Synopsis: A drug addicted teenage boy shows up unexpectedly at his family’s home on Christmas Eve.
Stars: Julia Roberts, Lucas Hedges, Courtney B. Vance, Kathryn Newton
Director: Peter Hedges
Running Length: 103 minutes
TMMM Score: (8/10)
Review: Well, we’ve all (hopefully) survived another Christmas and many of us will have spent Christmas Eve with our families. While you may have weathered your fair share of withering relatives, bad fruit cake, and are coming home with yet another taupe turtleneck from Aunt Marge, you’ll likely not have had quite as eventful a day as the family featured at the center of Ben is Back. Taking place over one 24-hour period in the lives of a family that’s all in a recovery of one form or another, this is the kind of harrowing familial drama that makes you glad you’re just dealing with an uncle with opposing political views.

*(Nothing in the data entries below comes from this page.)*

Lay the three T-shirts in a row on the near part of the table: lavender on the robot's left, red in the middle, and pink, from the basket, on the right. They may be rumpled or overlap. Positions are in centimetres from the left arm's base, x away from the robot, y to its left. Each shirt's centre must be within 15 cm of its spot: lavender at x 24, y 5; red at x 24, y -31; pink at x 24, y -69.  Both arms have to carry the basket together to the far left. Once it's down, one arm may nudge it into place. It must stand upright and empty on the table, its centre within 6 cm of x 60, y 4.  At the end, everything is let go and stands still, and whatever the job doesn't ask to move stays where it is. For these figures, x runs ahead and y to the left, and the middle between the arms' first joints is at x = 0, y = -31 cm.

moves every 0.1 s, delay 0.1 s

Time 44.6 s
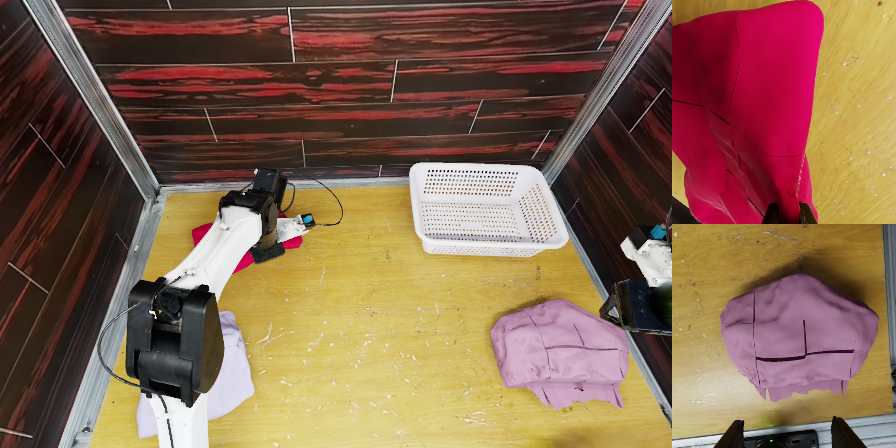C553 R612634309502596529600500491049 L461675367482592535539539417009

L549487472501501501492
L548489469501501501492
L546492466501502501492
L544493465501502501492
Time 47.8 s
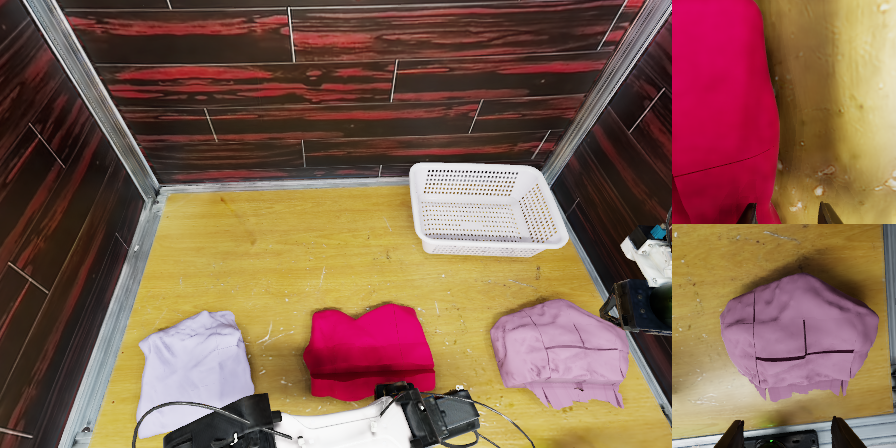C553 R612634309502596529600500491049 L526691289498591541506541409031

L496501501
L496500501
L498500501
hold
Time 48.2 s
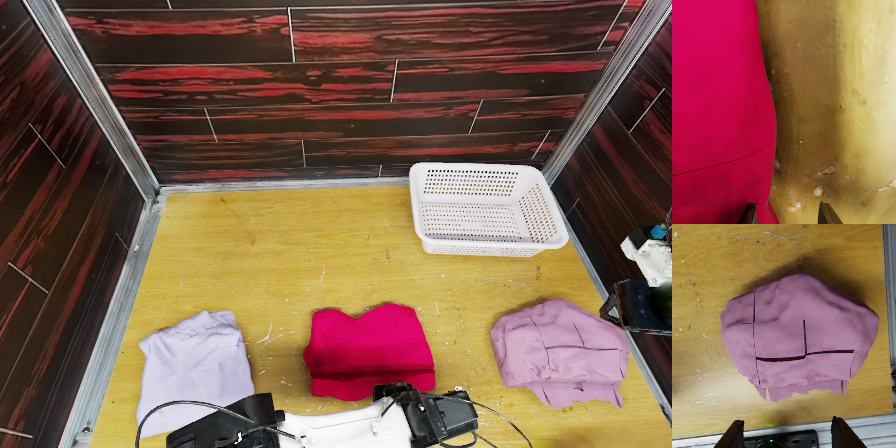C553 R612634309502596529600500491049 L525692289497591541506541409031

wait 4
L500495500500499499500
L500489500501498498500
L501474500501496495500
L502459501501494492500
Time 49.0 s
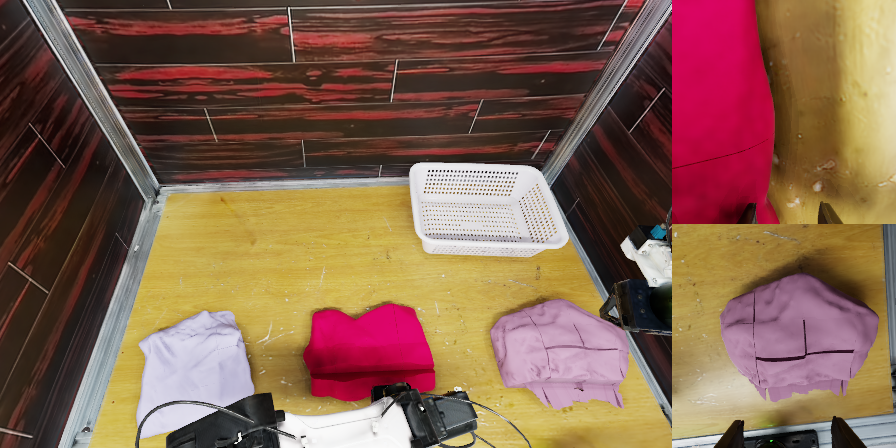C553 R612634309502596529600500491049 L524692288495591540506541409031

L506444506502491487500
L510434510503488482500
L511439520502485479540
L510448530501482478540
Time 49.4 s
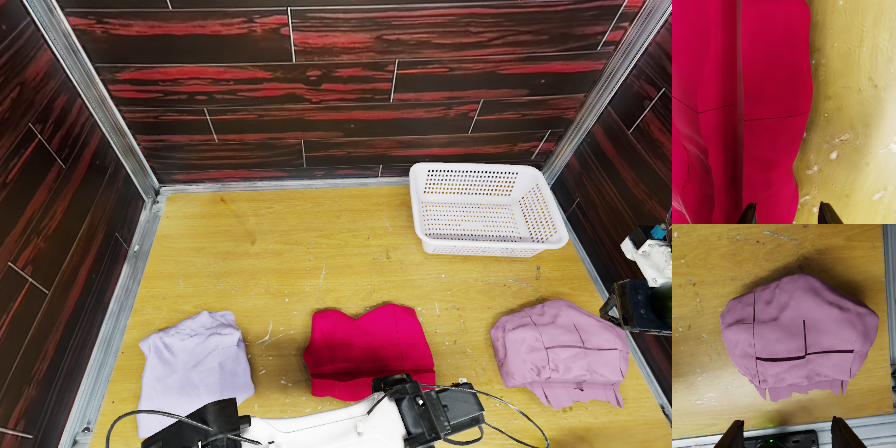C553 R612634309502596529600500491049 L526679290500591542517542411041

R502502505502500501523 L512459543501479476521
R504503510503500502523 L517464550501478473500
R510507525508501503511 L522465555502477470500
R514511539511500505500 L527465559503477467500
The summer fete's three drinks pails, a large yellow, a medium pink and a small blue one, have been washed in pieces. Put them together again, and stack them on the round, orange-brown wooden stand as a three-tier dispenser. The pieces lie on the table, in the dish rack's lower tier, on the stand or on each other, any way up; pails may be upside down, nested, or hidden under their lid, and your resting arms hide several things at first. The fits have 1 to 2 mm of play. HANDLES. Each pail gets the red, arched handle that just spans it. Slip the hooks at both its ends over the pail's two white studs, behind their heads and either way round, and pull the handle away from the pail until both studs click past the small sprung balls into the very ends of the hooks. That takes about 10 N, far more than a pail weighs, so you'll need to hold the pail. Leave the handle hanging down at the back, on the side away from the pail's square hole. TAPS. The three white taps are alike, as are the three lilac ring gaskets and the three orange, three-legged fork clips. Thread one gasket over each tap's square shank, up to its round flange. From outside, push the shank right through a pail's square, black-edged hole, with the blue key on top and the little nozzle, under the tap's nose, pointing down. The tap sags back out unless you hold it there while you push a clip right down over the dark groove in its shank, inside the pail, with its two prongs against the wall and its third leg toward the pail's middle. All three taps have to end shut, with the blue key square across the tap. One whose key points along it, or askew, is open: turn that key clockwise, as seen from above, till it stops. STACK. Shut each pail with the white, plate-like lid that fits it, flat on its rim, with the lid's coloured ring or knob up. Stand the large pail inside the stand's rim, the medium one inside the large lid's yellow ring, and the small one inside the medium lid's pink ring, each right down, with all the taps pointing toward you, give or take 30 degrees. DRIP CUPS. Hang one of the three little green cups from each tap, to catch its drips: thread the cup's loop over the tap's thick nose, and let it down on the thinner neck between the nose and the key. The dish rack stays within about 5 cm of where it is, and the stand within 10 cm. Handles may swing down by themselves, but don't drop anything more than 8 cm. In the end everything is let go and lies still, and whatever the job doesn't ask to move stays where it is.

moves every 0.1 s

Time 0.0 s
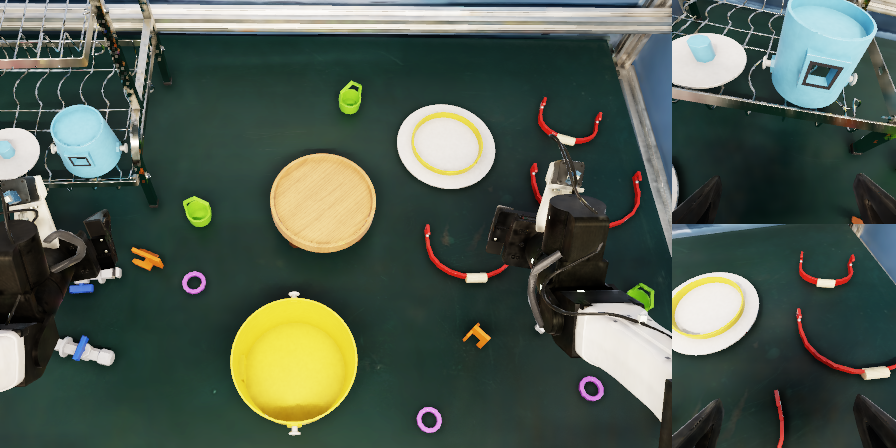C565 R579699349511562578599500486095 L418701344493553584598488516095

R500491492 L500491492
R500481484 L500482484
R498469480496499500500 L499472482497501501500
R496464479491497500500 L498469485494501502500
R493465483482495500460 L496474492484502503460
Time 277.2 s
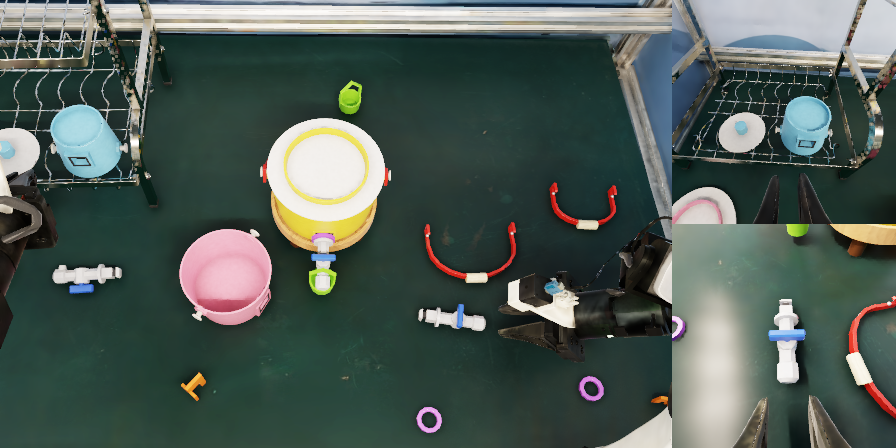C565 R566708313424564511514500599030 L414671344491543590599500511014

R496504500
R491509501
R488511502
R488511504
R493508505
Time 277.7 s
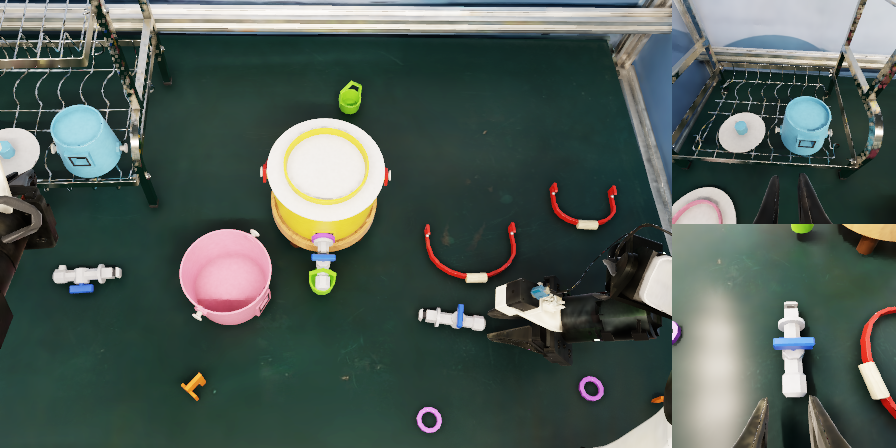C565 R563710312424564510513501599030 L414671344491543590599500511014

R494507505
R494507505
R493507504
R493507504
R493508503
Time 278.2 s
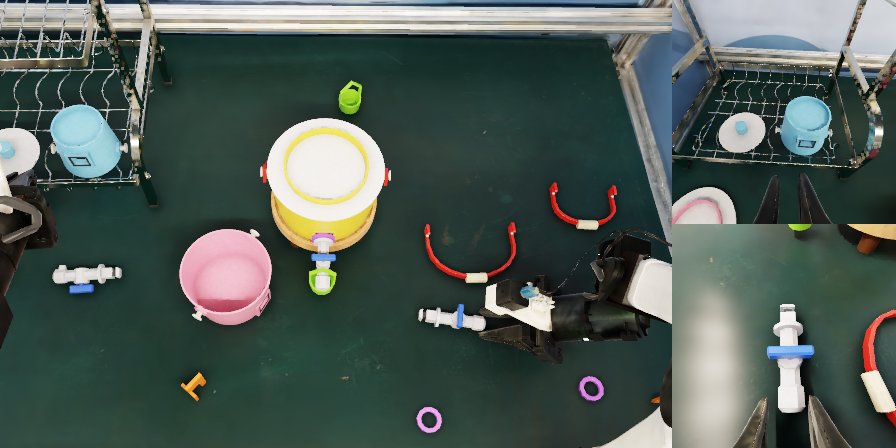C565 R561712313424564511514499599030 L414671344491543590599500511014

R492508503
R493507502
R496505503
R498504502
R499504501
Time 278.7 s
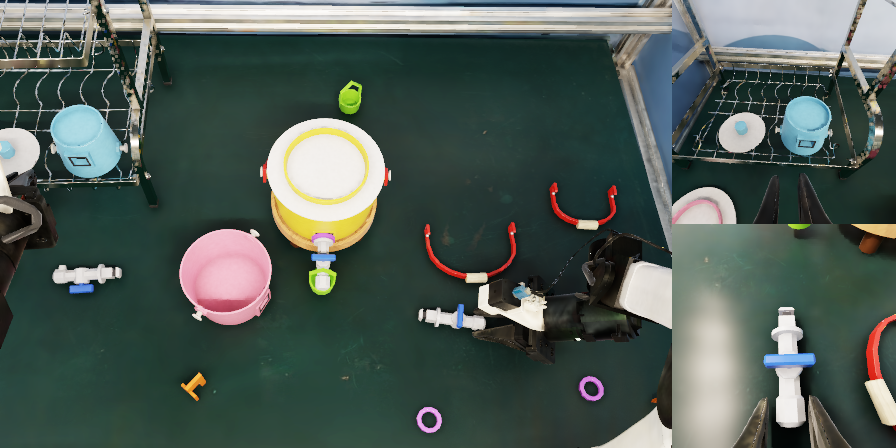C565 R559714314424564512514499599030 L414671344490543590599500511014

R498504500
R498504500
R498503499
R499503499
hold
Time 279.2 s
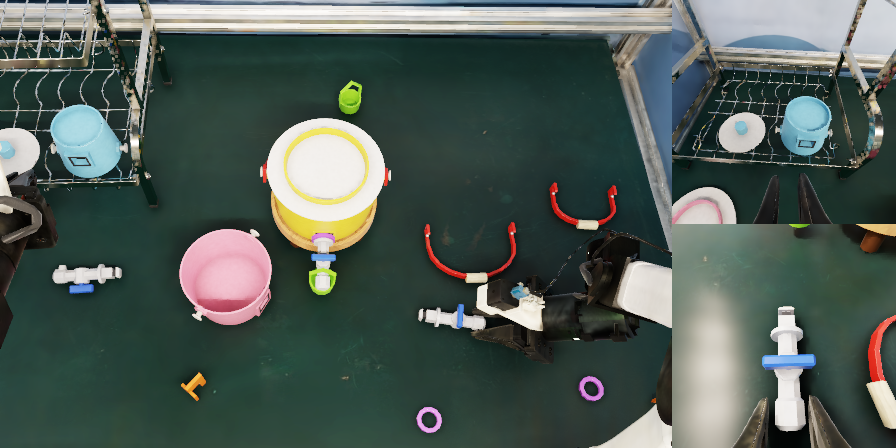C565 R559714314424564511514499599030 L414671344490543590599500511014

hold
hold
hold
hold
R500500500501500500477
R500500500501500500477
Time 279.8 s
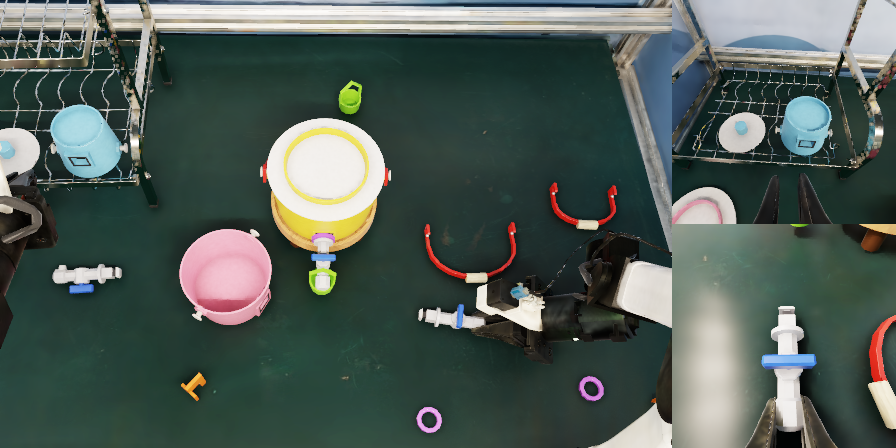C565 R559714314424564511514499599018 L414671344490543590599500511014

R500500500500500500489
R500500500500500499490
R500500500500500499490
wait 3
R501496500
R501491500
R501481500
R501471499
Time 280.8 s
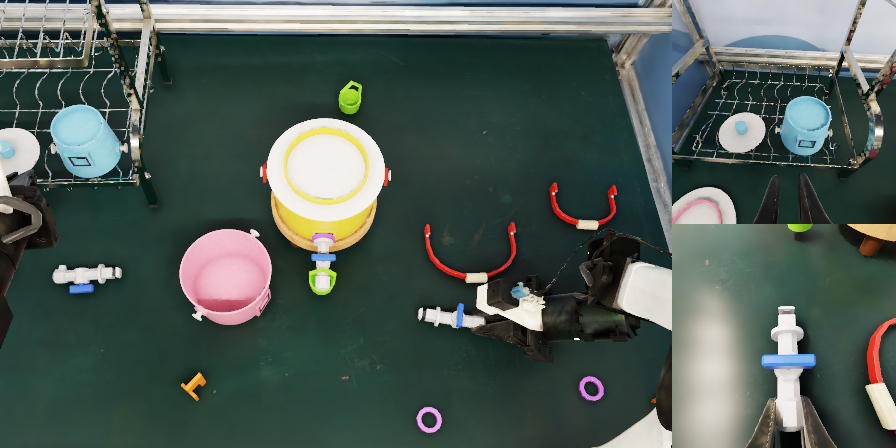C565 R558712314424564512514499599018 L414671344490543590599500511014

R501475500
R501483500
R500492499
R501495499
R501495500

It’s Christmas Eve in a small town in upstate New York. On the way back from a church program rehearsal with her three children, Holly (Julia Roberts, Steel Magnolias) is shocked but overjoyed to see her first-born son Ben (Lucas Hedges, Moonrise Kingdom) standing in the driveway waiting for them. For Holly and her two youngest children, Ben’s arrival is met with joy but for her daughter (Kathryn Newton, Lady Bird) and husband (Courtney B. Vance, Office Christmas Party) the return is anything but a Christmas miracle. Burned in the past by Ben’s addiction to drugs and the horrific behavior that it brought out, both are leery that he’s changed enough to be trusted. Holly chooses to believe her son has finally turned his life around and that his 77 days sober is enough proof for her family to see that he’s on a new path.
With her eye on her son (and her medications and valuables safely locked away), Holly spends the next day trying to focus on the holiday at hand while nervously watching for signs that he’ll disappoint her. He’s manipulated her in the past and she’s ready to call him on any indication that he’s not being fully straight with her. They go Christmas shopping, they attend an AA meeting where Holly gets a first-hand account of what recovery looks like not only for her son but for the men and women continuing to struggle with addiction in their later years. Later, they’ll go on another more complex journey both physical and emotional that takes them through painful memories.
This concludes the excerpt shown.